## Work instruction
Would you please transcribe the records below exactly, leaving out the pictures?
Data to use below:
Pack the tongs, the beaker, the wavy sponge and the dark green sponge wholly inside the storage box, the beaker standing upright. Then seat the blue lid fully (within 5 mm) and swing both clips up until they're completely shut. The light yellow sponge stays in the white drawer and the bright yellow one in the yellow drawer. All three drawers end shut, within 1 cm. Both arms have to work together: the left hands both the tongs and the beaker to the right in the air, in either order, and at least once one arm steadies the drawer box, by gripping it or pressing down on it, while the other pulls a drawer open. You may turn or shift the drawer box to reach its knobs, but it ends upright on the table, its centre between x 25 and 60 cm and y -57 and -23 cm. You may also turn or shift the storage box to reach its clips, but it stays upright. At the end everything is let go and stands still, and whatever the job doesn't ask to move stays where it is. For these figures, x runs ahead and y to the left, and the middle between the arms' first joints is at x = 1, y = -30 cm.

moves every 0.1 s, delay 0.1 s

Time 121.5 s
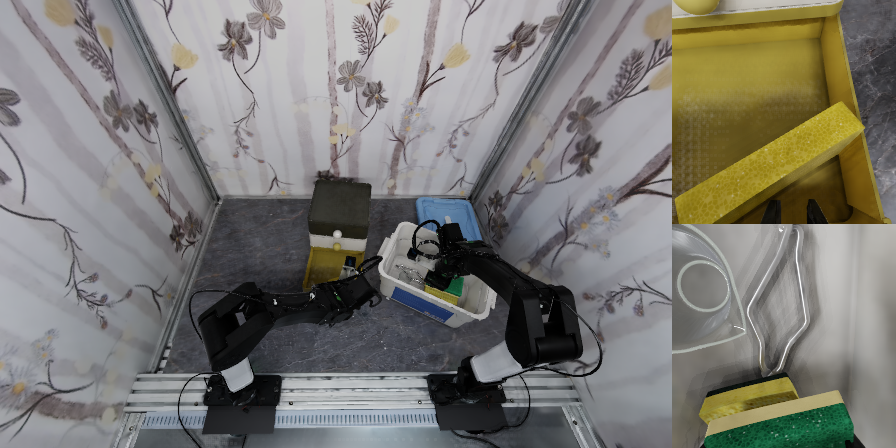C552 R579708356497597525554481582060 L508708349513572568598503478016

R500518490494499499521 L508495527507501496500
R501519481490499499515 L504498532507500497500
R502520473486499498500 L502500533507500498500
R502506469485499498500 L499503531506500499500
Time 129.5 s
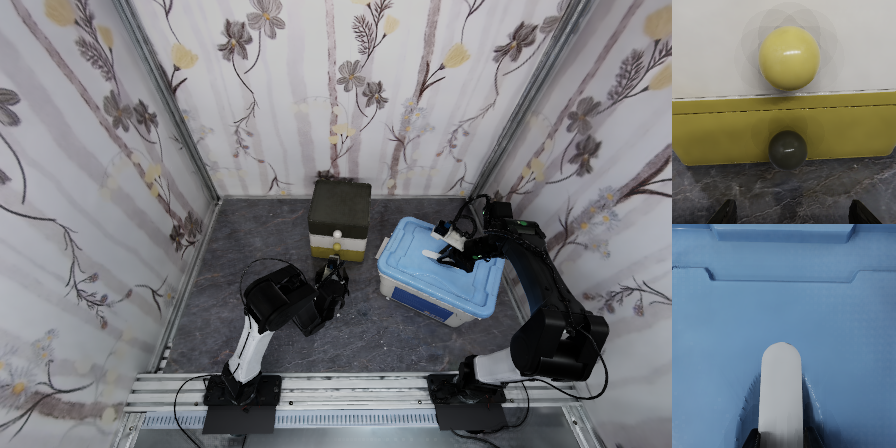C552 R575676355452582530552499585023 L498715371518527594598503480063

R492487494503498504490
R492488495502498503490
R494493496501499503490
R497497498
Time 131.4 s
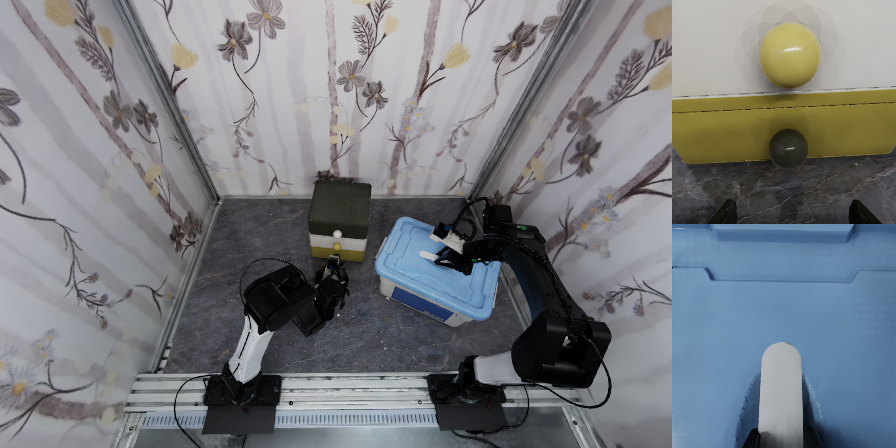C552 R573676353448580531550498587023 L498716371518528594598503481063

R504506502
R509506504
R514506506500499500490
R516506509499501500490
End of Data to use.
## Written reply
Pack the tongs, the beaker, the wavy sponge and the dark green sponge wholly inside the storage box, the beaker standing upright. Then seat the blue lid fully (within 5 mm) and swing both clips up until they're completely shut. The light yellow sponge stays in the white drawer and the bright yellow one in the yellow drawer. All three drawers end shut, within 1 cm. Both arms have to work together: the left hands both the tongs and the beaker to the right in the air, in either order, and at least once one arm steadies the drawer box, by gripping it or pressing down on it, while the other pulls a drawer open. You may turn or shift the drawer box to reach its knobs, but it ends upright on the table, its centre between x 25 and 60 cm and y -57 and -23 cm. You may also turn or shift the storage box to reach its clips, but it stays upright. At the end everything is let go and stands still, and whatever the job doesn't ask to move stays where it is. For these figures, x runs ahead and y to the left, and the middle between the arms' first joints is at x = 1, y = -30 cm.

moves every 0.1 s, delay 0.1 s

Time 121.5 s
C552 R579708356497597525554481582060 L508708349513572568598503478016

R500518490494499499521 L508495527507501496500
R501519481490499499515 L504498532507500497500
R502520473486499498500 L502500533507500498500
R502506469485499498500 L499503531506500499500
Time 129.5 s
C552 R575676355452582530552499585023 L498715371518527594598503480063

R492487494503498504490
R492488495502498503490
R494493496501499503490
R497497498
Time 131.4 s
C552 R573676353448580531550498587023 L498716371518528594598503481063

R504506502
R509506504
R514506506500499500490
R516506509499501500490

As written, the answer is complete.